Doing so, Ashe said, would be “a huge step backward,” as those monies are critical both to recovering already threatened species and keeping others off the endangered list.

During President Barack Obama’s time in office, “we were very proud of the record we set, that we had recovered and delisted more species than all previous administrations combined,” he said. “And that didn’t happen by accident. It happened because we applied the resources to get species over that last mile.”

In July, Republicans on the House Committee on Natural Resources took up a package of five bills targeting portions of the 1973 conservation law, which they maintain is broken and in need of an overhaul. At the hearing, Sheehan voiced support for the proposals and said his goal was for the agency “to be a better neighbor and partner to the public and states.”

Eliminating funding for state ESA grants runs counter to that priority.

Trump and Zinke also have pegged themselves as the allies states have long waited for. During his confirmation hearing in January 2017, Zinke said his first priority as head of Interior would be to “restore trust … working with rather than against local communities and states.”

“Being a listener and a listening advocate rather than a deaf adversary is a good start,” he said.

That advocacy has focused almost exclusively on boosting mining and fossil fuel production, as Zinke has prioritized energy development over conservation.

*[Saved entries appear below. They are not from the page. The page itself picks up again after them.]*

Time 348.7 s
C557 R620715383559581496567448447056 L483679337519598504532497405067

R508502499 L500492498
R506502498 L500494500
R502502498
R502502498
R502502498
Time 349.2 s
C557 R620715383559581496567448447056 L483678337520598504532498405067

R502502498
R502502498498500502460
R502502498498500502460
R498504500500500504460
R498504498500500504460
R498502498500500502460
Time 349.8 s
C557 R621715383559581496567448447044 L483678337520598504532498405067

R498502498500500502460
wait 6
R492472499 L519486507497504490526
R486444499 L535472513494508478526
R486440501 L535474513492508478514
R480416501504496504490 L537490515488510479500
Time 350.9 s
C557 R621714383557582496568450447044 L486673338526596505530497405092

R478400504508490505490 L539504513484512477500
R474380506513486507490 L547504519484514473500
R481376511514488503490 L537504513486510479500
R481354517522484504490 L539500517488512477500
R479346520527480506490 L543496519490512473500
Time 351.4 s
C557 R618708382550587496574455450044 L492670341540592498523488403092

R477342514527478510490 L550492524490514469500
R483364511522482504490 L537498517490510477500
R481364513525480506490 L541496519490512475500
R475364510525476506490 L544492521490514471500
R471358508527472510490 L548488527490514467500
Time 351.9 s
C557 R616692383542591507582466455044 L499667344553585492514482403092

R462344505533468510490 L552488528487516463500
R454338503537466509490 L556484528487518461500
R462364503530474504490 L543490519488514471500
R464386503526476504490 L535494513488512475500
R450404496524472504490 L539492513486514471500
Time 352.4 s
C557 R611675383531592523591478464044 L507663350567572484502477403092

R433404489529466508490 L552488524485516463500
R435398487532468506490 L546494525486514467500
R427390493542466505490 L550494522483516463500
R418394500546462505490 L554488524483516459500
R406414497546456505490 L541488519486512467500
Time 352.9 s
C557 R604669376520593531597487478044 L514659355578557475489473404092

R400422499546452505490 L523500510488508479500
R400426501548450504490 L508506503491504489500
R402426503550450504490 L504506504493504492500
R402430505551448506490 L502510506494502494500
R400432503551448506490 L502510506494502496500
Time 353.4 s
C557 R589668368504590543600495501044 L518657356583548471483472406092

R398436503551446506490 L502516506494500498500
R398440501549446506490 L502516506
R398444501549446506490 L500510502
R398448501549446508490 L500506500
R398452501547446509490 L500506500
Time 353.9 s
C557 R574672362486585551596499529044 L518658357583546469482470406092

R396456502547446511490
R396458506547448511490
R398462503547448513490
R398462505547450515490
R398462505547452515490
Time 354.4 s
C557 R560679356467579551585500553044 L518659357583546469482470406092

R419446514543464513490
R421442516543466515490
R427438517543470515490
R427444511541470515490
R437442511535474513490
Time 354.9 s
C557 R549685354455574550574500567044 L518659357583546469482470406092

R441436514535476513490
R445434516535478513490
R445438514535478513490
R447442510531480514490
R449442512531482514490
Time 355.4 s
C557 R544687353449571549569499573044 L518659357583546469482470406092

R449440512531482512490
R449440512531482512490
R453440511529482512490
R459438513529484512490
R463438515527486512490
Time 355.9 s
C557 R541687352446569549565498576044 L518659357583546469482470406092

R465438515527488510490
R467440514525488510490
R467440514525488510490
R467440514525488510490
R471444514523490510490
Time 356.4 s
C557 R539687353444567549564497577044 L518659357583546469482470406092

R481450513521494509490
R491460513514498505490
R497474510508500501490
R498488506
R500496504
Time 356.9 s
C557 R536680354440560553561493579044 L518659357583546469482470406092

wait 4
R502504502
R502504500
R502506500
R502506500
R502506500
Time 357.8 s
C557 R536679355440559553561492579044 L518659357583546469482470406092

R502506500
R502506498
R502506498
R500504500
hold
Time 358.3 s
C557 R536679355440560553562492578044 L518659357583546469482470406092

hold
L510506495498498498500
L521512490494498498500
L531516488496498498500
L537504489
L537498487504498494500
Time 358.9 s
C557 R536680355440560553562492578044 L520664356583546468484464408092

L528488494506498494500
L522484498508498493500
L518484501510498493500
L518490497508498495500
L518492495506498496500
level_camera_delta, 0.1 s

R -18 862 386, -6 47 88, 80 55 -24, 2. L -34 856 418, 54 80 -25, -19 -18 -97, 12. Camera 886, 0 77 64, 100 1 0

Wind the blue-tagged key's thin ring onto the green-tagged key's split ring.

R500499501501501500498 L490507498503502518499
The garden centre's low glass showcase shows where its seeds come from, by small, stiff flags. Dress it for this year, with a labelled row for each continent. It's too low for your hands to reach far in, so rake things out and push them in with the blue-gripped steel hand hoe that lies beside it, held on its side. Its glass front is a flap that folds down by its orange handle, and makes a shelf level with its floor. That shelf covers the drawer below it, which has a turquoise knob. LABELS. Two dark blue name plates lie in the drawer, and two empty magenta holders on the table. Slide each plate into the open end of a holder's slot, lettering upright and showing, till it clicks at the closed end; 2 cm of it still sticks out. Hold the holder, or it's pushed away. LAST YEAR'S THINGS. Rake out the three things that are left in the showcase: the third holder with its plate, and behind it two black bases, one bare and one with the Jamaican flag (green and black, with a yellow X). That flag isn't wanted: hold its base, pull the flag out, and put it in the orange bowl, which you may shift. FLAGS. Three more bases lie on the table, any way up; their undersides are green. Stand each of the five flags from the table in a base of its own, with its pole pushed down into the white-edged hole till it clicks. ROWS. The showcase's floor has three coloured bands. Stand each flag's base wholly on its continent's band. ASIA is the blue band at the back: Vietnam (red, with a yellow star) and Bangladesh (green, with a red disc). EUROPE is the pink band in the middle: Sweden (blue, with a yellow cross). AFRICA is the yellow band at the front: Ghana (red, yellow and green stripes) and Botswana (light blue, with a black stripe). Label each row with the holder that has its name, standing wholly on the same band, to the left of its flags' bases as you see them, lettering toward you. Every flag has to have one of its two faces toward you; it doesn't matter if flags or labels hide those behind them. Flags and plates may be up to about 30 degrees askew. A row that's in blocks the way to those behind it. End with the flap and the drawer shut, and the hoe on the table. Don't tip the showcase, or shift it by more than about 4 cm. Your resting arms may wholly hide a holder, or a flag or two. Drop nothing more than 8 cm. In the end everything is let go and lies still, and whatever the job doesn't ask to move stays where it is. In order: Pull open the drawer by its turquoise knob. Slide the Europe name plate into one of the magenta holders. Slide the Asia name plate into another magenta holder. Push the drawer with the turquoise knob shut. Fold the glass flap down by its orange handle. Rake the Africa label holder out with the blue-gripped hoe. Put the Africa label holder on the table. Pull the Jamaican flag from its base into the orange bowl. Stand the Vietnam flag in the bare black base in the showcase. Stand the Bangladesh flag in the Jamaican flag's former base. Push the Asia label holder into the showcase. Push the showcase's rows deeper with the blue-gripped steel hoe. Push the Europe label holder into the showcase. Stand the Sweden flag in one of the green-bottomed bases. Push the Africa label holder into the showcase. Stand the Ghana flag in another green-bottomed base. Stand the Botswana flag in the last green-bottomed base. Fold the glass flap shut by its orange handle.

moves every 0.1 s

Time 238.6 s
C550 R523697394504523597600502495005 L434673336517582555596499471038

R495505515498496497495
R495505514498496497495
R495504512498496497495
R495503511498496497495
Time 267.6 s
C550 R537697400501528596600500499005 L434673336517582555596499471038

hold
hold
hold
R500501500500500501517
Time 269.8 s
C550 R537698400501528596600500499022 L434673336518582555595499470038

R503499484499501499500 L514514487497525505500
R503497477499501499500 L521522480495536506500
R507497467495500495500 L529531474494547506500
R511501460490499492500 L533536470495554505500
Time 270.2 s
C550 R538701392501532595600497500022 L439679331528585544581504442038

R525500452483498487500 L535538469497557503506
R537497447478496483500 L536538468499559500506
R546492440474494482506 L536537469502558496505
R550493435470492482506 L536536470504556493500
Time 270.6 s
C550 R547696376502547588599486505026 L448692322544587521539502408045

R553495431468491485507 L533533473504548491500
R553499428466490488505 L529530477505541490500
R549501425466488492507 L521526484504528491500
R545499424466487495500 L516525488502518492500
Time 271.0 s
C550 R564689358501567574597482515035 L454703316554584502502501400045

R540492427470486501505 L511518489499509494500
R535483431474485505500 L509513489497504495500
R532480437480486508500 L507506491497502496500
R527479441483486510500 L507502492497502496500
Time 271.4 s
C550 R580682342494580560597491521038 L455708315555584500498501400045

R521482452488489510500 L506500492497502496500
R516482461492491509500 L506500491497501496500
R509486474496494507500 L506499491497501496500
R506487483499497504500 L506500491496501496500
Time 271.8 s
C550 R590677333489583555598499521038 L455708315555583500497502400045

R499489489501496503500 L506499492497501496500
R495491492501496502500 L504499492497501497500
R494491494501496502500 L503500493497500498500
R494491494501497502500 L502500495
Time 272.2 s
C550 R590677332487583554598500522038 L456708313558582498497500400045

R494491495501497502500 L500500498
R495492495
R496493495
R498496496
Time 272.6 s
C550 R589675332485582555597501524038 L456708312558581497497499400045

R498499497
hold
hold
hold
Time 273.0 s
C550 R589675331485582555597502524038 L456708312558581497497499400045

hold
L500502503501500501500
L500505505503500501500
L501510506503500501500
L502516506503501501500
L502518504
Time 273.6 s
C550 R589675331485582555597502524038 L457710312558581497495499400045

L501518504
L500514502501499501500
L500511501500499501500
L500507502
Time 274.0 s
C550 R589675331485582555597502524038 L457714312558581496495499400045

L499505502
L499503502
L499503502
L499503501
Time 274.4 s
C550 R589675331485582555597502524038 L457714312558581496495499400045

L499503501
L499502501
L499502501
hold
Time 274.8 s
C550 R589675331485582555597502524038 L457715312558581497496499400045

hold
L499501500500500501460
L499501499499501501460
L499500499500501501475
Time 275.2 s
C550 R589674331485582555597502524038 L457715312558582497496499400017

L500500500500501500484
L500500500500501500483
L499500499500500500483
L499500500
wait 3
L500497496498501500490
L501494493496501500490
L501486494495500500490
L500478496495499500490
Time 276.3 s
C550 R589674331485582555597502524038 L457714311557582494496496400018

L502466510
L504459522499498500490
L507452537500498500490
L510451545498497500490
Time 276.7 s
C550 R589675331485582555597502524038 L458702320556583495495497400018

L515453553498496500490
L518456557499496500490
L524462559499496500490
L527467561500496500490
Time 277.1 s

Tierra Curry, a senior scientist with the Center for Biological Diversity, said gutting the Cooperative Endangered Species Conservation Fund would only push endangered species toward extinction.

“This is especially damaging because [the] funding is often the backbone of state non-game programs and helps animals across the country, from bats and butterflies to salmon and grizzlies,” she said in an email.

Mary Beth Beetham, director of legislative affairs at the nonprofit Defenders of Wildlife, said the proposal highlights the administration’s disregard for the natural world and is yet another reason why the budget should be dead on arrival in Congress.

“In our mind, this is basically a disaster for wildlife,” Beetham said.